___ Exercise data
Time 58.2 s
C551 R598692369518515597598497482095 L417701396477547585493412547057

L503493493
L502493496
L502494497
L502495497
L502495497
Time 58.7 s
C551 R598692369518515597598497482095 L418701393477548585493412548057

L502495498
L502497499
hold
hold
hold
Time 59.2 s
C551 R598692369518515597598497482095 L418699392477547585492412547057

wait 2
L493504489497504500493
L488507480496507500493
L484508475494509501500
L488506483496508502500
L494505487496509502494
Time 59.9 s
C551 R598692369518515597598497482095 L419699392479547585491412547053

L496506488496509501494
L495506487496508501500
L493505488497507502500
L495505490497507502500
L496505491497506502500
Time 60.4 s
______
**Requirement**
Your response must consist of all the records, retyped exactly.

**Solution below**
Time 58.2 s
C551 R598692369518515597598497482095 L417701396477547585493412547057

L503493493
L502493496
L502494497
L502495497
L502495497
Time 58.7 s
C551 R598692369518515597598497482095 L418701393477548585493412548057

L502495498
L502497499
hold
hold
hold
Time 59.2 s
C551 R598692369518515597598497482095 L418699392477547585492412547057

wait 2
L493504489497504500493
L488507480496507500493
L484508475494509501500
L488506483496508502500
L494505487496509502494
Time 59.9 s
C551 R598692369518515597598497482095 L419699392479547585491412547053

L496506488496509501494
L495506487496508501500
L493505488497507502500
L495505490497507502500
L496505491497506502500
Time 60.4 s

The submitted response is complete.